A failed skill adds its run-dir and log pointers (for inspection), nothing more.
A real `scsh` run therefore reads like:
```text
✓ git · repo ~/1 · clean · /tmp ignored
✓ using docker · build 0.6s
✓ opencode creds found (forwarded into each skill)
✓ opencode: add 29s 2 + 3 = 5
✓ add: brought in 1 commit (rebased onto prod)
✓ all 1 skill completed successfully
```
`scsh list` (no run-only guards) collapses to one summary line instead —
`✓ git · repo ~/1 · .scsh.yml valid (1 skill: add) · using docker` — then lists the
skills by profile (`--verbose` adds the Dockerfile + plan). Keep new output faithful to
this shape: a reader should
learn the repo state, the backend, the credentials, and each skill's outcome, and
little else.
---
## Commits, branches, and pull requests
### Commit messages
Follow the established style (read `git log` for the canonical examples):
- **Imperative, specific subject line** — *"Add runtime detection and the
in-memory build/run plan"*, *"Wire up preflight, the real run, and init-demo"*.
Trivial mechanical changes may use a terse subject and no body (*"fmt"*).
- **A body that explains what changed and why**, usually as bullets, and that
**states the passing test count**.
- **Do not add `Co-Authored-By` trailers** — this repository does not use them.
### Branches
Commit on top of the mainline (`prod` here) rather than spinning up side branches.
There is no configured remote — this is a local-first repository, so once history is
shared it is never rewritten.
### When to commit
**Only commit when explicitly asked.** Default behavior is to leave changes in the
working tree, unstaged, for review.
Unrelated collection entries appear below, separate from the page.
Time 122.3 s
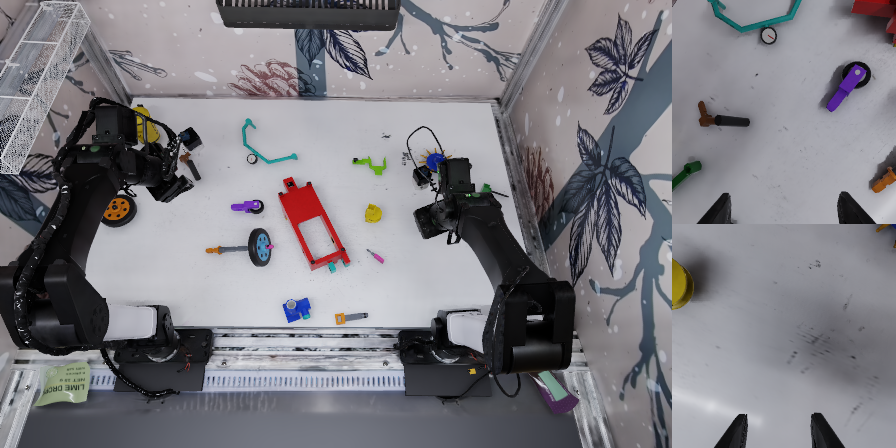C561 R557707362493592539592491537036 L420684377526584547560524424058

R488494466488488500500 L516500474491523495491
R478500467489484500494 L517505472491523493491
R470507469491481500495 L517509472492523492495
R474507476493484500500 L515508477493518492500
Never push or publish without an explicit
request — those are the universal safety boundaries (along with anything
destructive or irreversible), and they hold regardless of any other instruction.
### Definition of done (PR checklist)
- [ ] `cargo fmt` is clean.
- [ ] `cargo build --release` and `cargo test` pass with **zero compiler warnings**.
- [ ] `cargo test` passes; the commit body states the count.
- [ ] [`DEMO.md`](DEMO.md) still reflects how `scsh` behaves (it's the human-facing demo).
- [ ] New errors are actionable (`✗` what's wrong / `→` how to fix).
- [ ] README / `--help` updated to match any behavior change.
- [ ] The repo's `tmp/` is still gitignored (`git check-ignore -v tmp/`), and no
build output, clones, or results are tracked.
- [ ] The root crate adds no new deps beyond `crossterm`/`console` (UI) and
`signal-hook` (signals) unless deliberately called out.
---
## A note on terminology, one more time
If you take away nothing else: **`tmp/` is the repo's own gitignored
subdirectory.** The system temp dir is a separate place we call "the system temp
dir." Keep them straight in code, comments, docs, and commit messages.